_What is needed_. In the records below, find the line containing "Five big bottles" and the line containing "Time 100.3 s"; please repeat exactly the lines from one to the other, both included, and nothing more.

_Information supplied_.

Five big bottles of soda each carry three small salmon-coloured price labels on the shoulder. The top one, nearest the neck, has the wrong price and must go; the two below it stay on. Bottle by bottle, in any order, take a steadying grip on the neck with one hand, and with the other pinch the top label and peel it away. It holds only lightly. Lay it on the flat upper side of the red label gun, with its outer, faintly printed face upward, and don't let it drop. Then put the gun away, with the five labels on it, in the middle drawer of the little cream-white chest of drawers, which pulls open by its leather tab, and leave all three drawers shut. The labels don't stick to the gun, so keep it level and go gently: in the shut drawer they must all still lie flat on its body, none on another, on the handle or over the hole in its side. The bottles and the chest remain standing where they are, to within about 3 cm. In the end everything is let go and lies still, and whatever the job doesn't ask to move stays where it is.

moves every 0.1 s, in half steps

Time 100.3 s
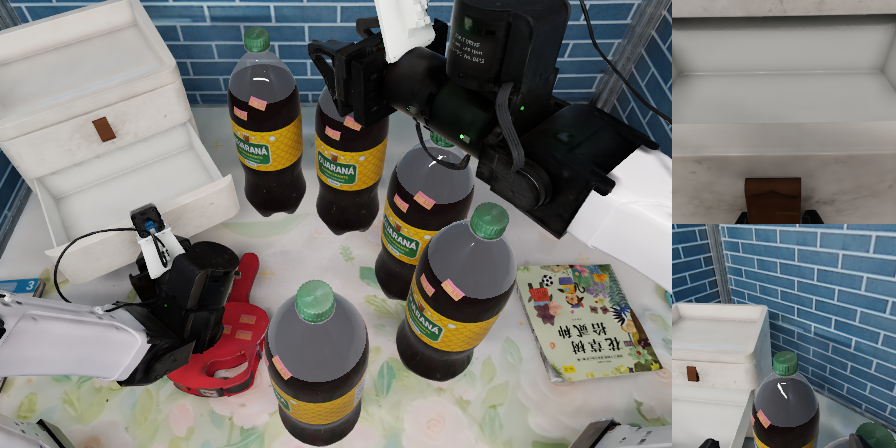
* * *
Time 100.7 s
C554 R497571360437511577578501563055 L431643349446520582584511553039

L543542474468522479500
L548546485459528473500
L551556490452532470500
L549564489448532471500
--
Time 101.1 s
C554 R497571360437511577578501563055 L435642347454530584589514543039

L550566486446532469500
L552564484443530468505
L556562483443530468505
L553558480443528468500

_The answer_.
Five big bottles of soda each carry three small salmon-coloured price labels on the shoulder. The top one, nearest the neck, has the wrong price and must go; the two below it stay on. Bottle by bottle, in any order, take a steadying grip on the neck with one hand, and with the other pinch the top label and peel it away. It holds only lightly. Lay it on the flat upper side of the red label gun, with its outer, faintly printed face upward, and don't let it drop. Then put the gun away, with the five labels on it, in the middle drawer of the little cream-white chest of drawers, which pulls open by its leather tab, and leave all three drawers shut. The labels don't stick to the gun, so keep it level and go gently: in the shut drawer they must all still lie flat on its body, none on another, on the handle or over the hole in its side. The bottles and the chest remain standing where they are, to within about 3 cm. In the end everything is let go and lies still, and whatever the job doesn't ask to move stays where it is.

moves every 0.1 s, in half steps

Time 100.3 s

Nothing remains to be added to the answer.